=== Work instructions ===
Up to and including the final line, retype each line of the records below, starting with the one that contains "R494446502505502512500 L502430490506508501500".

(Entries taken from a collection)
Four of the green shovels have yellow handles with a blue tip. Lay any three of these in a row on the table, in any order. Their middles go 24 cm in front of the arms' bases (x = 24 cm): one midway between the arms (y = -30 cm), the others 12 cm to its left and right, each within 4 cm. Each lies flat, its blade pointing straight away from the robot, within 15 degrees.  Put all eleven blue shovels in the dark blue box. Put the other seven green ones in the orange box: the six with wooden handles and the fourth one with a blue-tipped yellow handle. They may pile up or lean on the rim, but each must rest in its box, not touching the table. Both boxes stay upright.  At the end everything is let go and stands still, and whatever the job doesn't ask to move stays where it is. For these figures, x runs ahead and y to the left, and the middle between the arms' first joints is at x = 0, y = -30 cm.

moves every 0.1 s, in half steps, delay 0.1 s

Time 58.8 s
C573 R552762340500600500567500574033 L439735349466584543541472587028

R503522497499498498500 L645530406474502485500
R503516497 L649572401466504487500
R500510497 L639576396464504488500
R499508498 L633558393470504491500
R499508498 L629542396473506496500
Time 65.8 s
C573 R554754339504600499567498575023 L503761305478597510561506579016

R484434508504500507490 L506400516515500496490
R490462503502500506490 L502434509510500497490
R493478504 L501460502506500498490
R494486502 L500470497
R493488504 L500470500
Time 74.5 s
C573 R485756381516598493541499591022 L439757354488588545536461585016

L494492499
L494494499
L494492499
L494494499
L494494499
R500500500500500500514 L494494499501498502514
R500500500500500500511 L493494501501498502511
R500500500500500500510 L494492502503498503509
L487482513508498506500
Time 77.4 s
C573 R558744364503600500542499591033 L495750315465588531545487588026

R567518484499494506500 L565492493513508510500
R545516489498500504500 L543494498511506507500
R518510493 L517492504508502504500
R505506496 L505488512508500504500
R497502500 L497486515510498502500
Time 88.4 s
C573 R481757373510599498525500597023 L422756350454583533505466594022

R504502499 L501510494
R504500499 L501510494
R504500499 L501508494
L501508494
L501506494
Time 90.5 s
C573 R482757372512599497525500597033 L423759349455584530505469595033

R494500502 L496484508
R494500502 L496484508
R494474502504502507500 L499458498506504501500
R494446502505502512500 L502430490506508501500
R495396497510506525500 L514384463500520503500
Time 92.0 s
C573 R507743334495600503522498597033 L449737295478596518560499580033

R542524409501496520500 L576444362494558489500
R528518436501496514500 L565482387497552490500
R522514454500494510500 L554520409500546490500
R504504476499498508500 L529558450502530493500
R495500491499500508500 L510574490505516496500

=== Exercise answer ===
R494446502505502512500 L502430490506508501500
R495396497510506525500 L514384463500520503500
Time 92.0 s
C573 R507743334495600503522498597033 L449737295478596518560499580033

R542524409501496520500 L576444362494558489500
R528518436501496514500 L565482387497552490500
R522514454500494510500 L554520409500546490500
R504504476499498508500 L529558450502530493500
R495500491499500508500 L510574490505516496500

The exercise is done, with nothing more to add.